The difference in the annual gain for the S&P 500 was around 4 percentage points, he said, and nearly 6 percentage points for the Nasdaq-100.
Indeed, the relationship between real yields and tech stocks is particularly strong, Kalish said, and has strengthened since the Fed pivoted to an easier monetary policy stance in 2019. Tech and other growth-oriented stocks are sensitive to movements in interest rates because their valuations are based on expectations for earnings growth and cash flow.
That means tech stocks and growth-oriented names could be particularly vulnerable if real yields begin to rise, Kalish said.

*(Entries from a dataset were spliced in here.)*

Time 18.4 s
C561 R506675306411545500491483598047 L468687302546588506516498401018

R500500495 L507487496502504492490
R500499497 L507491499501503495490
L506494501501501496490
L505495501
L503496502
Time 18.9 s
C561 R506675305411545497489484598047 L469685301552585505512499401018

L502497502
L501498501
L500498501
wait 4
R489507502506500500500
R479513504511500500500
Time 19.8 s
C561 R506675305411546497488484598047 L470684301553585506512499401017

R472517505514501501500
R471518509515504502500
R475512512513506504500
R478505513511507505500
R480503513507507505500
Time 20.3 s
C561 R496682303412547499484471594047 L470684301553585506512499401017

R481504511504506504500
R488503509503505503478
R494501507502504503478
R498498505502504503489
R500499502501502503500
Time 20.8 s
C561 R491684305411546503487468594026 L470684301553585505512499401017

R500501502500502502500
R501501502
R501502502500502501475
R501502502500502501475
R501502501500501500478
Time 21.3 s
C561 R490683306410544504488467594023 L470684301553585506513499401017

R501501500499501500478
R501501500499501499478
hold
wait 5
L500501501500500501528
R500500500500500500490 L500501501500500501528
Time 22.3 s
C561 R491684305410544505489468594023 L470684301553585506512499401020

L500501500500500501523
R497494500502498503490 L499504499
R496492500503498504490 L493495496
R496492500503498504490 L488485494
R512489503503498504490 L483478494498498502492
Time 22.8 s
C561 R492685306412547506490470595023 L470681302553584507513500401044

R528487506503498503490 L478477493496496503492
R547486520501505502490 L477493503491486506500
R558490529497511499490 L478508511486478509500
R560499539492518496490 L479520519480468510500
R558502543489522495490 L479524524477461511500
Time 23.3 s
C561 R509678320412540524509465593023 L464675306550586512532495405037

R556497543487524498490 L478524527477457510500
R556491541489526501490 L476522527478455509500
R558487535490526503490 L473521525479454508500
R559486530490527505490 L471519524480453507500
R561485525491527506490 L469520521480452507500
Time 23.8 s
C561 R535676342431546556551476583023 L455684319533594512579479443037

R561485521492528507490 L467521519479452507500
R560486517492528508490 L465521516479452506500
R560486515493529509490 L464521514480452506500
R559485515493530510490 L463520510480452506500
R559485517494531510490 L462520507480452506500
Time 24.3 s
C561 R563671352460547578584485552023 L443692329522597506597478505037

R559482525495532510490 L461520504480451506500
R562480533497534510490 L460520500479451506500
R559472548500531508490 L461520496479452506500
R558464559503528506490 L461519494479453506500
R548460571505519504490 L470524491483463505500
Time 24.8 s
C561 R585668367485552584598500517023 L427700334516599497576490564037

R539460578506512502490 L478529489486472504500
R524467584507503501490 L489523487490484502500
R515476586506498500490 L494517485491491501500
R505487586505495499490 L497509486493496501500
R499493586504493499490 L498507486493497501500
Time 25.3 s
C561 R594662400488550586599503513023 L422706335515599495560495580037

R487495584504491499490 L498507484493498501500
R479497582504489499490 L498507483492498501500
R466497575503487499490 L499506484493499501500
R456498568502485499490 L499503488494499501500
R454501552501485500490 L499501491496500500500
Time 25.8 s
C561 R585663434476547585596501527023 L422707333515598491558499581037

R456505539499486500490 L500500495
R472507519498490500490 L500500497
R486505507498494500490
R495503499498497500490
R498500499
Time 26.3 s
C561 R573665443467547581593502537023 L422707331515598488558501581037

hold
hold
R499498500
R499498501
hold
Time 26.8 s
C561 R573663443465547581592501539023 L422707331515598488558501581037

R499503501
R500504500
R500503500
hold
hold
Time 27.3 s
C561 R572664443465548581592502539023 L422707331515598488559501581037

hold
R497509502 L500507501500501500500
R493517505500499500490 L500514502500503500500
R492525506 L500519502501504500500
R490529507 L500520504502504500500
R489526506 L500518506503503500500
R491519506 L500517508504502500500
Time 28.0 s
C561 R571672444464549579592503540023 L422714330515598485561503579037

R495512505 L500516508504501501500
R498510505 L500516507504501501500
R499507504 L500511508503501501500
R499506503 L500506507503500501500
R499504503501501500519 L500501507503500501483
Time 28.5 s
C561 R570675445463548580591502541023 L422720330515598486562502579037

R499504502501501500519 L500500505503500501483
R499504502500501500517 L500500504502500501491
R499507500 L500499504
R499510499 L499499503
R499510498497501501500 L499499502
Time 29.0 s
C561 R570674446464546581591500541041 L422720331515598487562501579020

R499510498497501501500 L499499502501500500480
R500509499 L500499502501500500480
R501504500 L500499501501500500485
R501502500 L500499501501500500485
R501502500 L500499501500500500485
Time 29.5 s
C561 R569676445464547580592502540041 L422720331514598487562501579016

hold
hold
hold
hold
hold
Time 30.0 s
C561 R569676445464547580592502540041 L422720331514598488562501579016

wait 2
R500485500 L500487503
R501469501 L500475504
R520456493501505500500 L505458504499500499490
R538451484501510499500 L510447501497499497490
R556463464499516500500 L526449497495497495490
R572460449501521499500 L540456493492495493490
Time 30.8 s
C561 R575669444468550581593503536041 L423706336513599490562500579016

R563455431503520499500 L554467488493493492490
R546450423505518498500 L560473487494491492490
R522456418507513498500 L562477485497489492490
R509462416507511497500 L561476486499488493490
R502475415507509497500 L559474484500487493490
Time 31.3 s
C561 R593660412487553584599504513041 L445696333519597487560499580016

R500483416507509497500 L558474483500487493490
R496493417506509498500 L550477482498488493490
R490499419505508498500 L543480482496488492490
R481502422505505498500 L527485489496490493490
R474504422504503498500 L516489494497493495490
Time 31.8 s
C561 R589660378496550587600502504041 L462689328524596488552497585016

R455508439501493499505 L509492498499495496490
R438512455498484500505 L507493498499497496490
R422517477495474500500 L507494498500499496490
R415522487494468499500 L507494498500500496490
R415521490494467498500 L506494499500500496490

On the flip side, an index of broad cyclical stocks tends to be positively correlated to real yields — rising and falling together, the analyst noted.
Outside of equities, the inverse relationship between gold and real yields also stands out, with the yellow metal rising when real yields fall and declining when real yields rise.
“Since the GFC (great financial crisis), it seems like just the direction of real yields is what’s mattered for gold,” he said.
And then there’s bitcoin
BTCUSD,
which struggled from its late 2017 peak to late 2018 — a period that was largely accompanied by rising real yields, Kalish noted. He found that bitcoin has rallied 180% per annum when real yields are falling compared with a still quite respectable but much lower — by several orders of magnitude — 37% when real yields are on the rise.
It all speaks to the attention investors need to pay to the Fed and other central banks. The Fed begins tapering its monthly bond purchases this week, on a timetable to wind down the program by June.
Investors have increased bets that the Fed will move quickly to begin raising their policy interest rates once the taper is completed. A flattening of the yield curve as short-term rates rise faster than longer-dated rates in anticipation of Fed action has some investors citing the potential for a policy mistake, with a monetary policy tightening sparking an economic downturn.
Kalish contends the curve is sending a more benign signal, reflecting expectations that the Fed will move in time to rein in inflation. There would be a danger, however, if the Fed ends up delaying its timetable.
“If the Fed and other central banks were to hike rates and start pushing real yields higher it could provide some headwinds to some of these other asset classes,” Kalish said.
Investors will parse the minutes of the Fed’s Nov. 2-3 policy meeting, when they’re released at 2 p.m. Eastern on Wednesday this coming week, a jam-packed day of U.S. data that will also include weekly jobless claims, October durable-goods orders, personal consumption and spending data and other releases ahead of Thanksgiving Day holiday on Thursday, when U.S. markets will be closed.
The Nasdaq Composite
COMP,
closed at a record 16,057.44 on Friday, rising 1.2% for the week. The Dow Jones Industrial Average
DJIA,
suffered a second straight weekly loss, down 1.4%, while the S&P 500 lost 0.3%. The Dow sits 2.4% below its record close from Nov. 8, while the S&P 500 is just 0.4% off its record finish from Thursday.